Evolutionists have suggested that the pleasure we find in the perfume of a flower may be an emotional reflection from æons enormously remote, when such odor announced, to forms of ancestral life far lower than human, the presence of savory food. To what organic memory of association might be due, upon the same hypothesis, our pleasure in the perfume of youth?

Perhaps there were ages in which that perfume had significances more definite and special than any which we can now attach to it. Like the pleasure yielded by the fragrance of flowers, the pleasure given by the healthy fragrance of a young body may be, partly at least, a survival from some era in which odorous impressions made direct appeal to the simplest of life-serving impulses.
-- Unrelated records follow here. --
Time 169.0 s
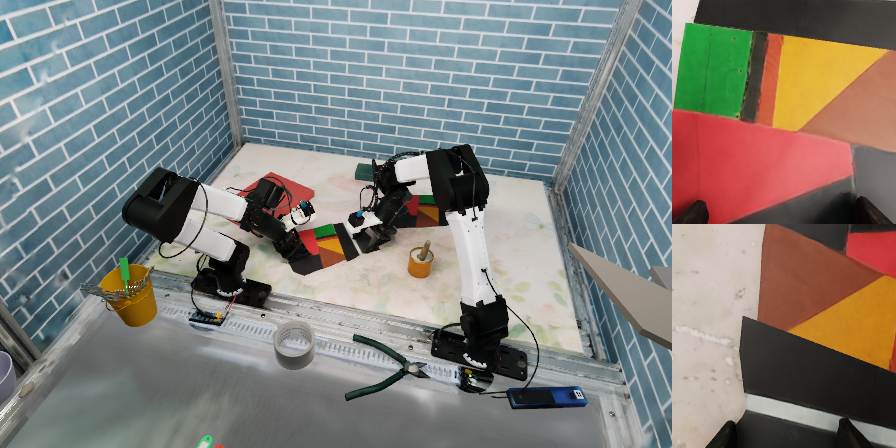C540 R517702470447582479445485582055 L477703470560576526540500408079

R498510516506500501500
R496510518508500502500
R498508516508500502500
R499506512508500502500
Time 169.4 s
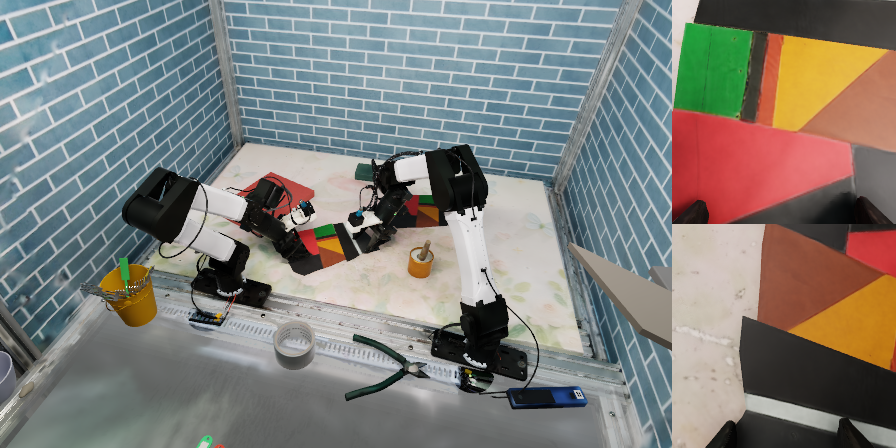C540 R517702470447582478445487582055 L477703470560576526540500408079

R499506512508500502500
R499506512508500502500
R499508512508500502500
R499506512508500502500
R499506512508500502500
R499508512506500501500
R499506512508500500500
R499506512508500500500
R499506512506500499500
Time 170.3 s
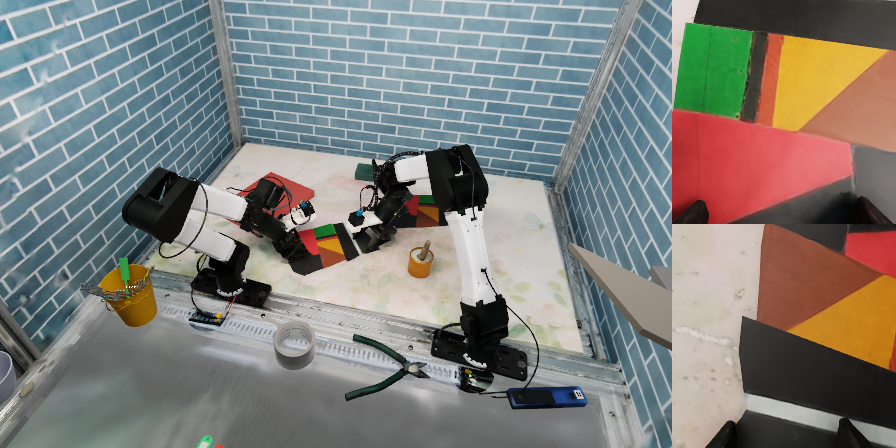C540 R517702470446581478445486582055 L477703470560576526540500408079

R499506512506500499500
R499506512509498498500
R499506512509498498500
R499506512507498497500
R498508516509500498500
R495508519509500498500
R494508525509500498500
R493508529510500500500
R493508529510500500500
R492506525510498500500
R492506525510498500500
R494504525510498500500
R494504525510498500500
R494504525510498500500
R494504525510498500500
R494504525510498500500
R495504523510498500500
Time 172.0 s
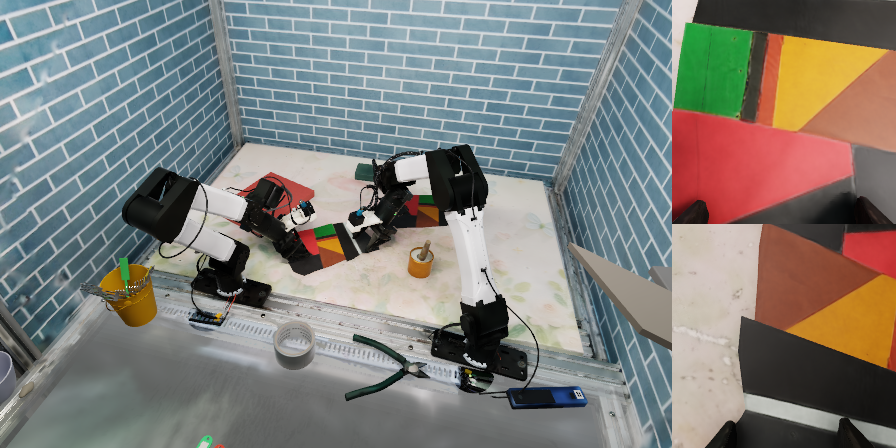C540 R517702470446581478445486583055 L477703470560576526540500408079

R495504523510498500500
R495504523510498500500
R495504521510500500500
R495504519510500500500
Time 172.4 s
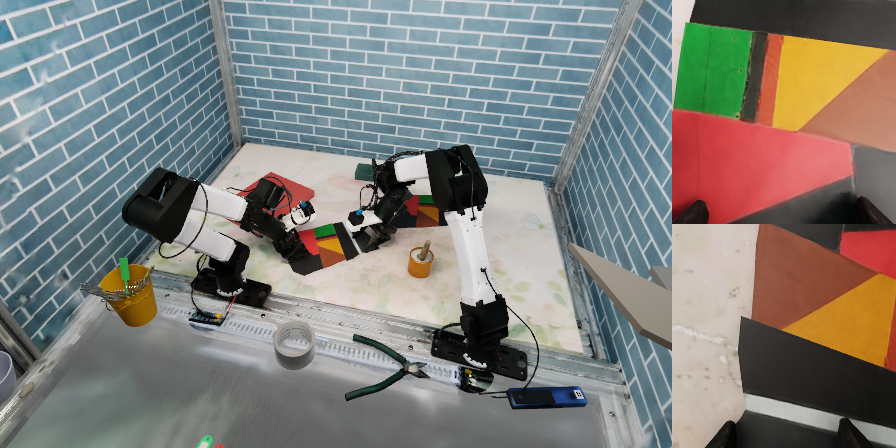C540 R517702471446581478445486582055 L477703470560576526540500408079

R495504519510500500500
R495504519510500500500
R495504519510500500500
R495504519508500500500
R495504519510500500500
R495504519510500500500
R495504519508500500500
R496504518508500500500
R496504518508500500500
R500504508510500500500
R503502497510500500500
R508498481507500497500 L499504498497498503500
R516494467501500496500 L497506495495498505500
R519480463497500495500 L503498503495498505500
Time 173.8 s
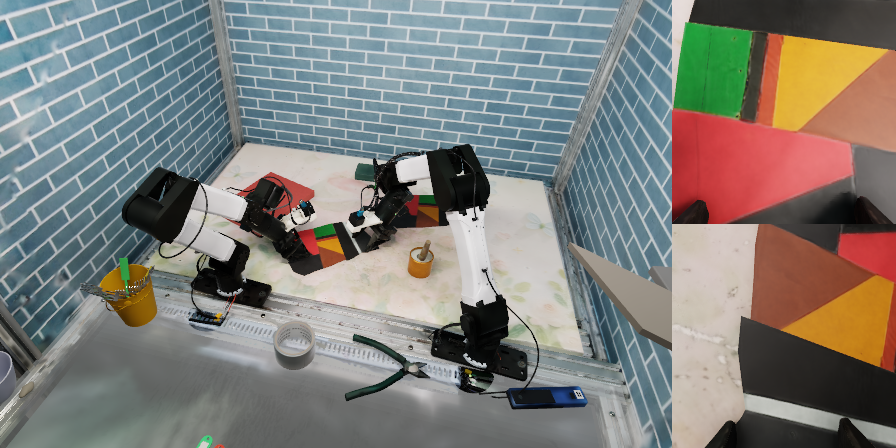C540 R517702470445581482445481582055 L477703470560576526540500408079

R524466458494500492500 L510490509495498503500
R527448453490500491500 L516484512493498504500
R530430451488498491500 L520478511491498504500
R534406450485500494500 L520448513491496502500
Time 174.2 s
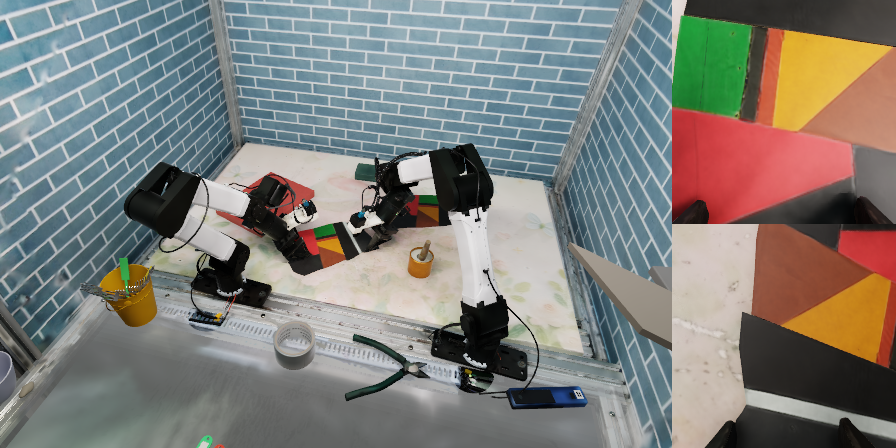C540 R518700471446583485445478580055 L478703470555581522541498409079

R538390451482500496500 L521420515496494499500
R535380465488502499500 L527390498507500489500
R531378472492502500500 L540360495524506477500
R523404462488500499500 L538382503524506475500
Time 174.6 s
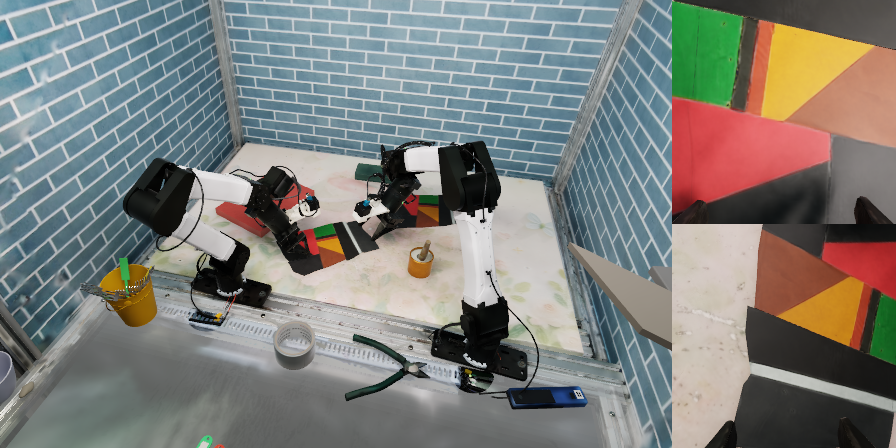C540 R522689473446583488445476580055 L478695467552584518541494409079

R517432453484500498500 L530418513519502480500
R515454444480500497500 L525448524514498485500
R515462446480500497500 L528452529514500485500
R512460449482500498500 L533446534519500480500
Long dissociated from such possible primitive relation, odor of blossom and odor of youth alike have now become for us excitants of the higher emotional life,—of vague but voluminous and supremely delicate æsthetic feeling.
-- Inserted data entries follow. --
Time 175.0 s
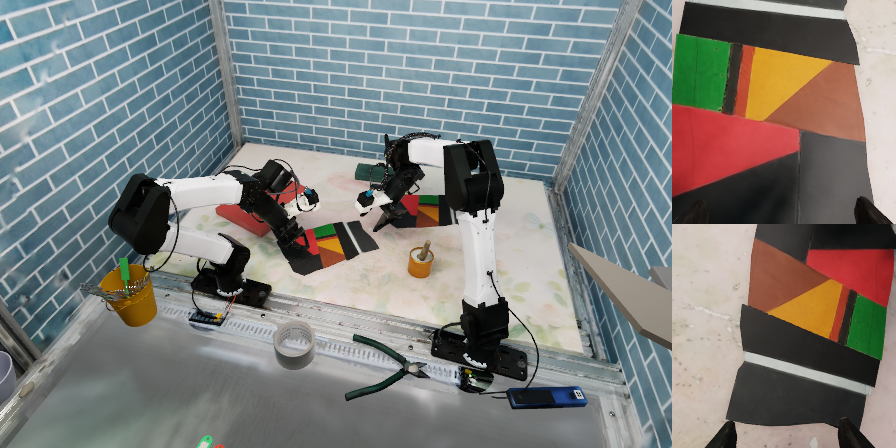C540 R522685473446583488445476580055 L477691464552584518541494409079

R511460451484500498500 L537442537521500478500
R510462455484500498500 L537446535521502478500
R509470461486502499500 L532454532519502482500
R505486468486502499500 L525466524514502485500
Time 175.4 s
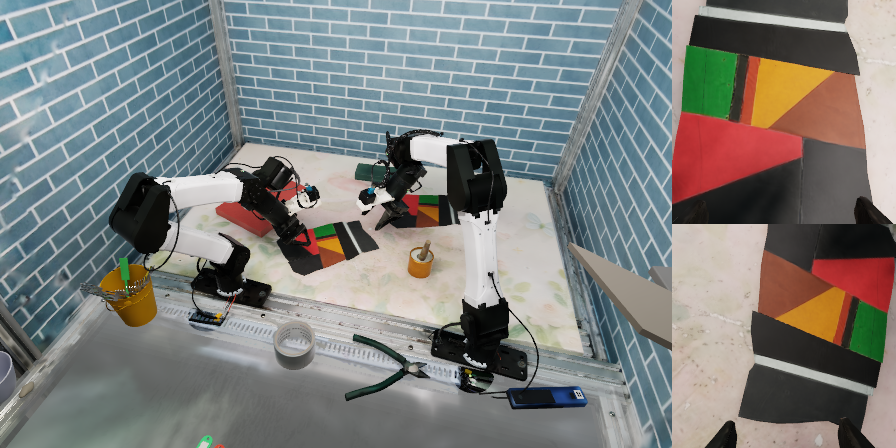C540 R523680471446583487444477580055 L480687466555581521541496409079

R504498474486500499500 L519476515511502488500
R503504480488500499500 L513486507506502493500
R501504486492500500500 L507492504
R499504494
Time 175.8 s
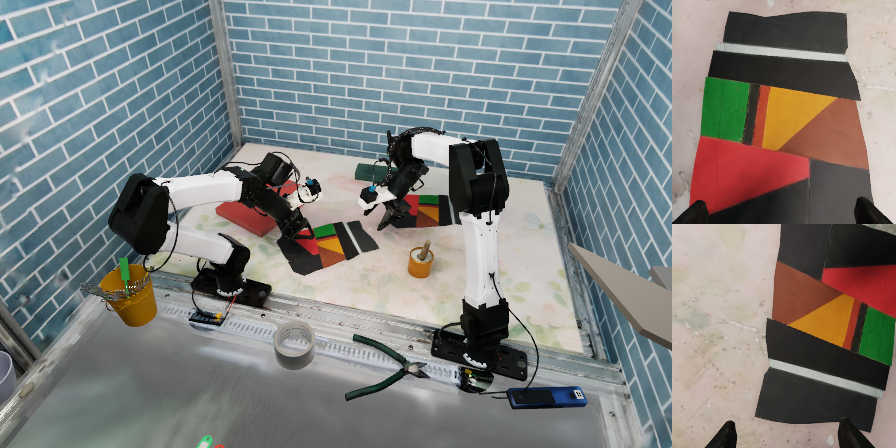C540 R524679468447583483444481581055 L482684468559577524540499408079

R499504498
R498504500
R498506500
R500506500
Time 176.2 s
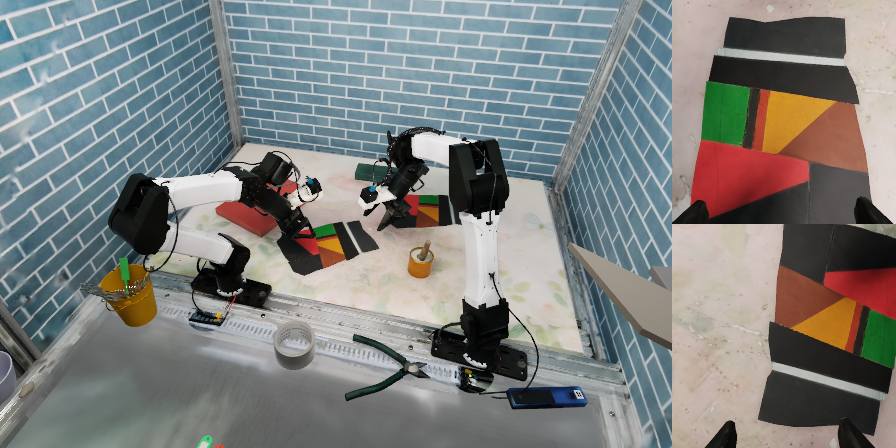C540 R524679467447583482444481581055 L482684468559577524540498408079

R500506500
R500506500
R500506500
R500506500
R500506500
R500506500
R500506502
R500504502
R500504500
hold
Like the feeling awakened by beauty, the pleasure of odor is a pleasure of remembrance,—is the magical appeal of a sensation to countless memories of countless lives. And even as the scent of a blossom evokes the ghosts of feelings experienced in millions of millions of unrecorded springs,—so the fragrance of youth bestirs within us the spectral survival of sensations associated with every vernal cycle of all the human existence that has vanished behind us.
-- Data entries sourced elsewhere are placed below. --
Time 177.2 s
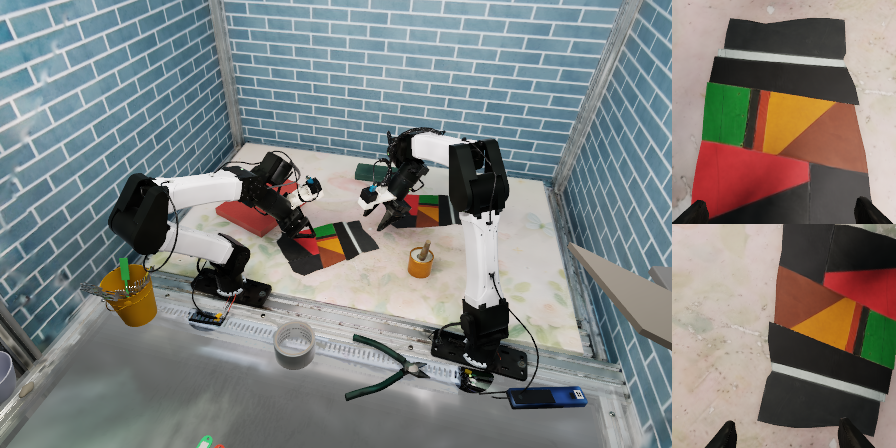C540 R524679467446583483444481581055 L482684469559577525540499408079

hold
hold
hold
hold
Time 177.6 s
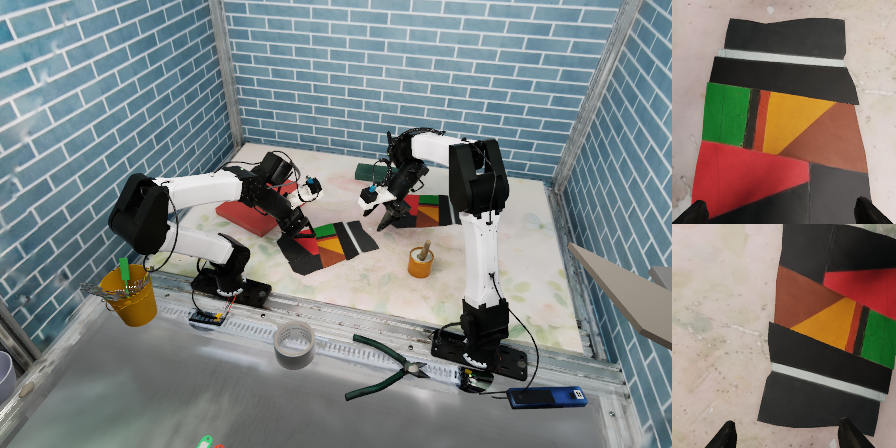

And this fragrance of fresh being likewise makes invocation to ideal sentiment,—to parental scarcely less than to amorous tenderness,—because conjoined through immeasurable time with the charm and the beauty of childhood. Out of night and death is summoned by its necromancy more than a shadowy thrill from the rapture of perished passion,—more than a phantom-reflex from the delight of countless bridals;—even something also of the ecstasy of pressing lips of caress to the silky head of the first-born,—faint refluence from the forgotten joy of myriad millions of buried mothers.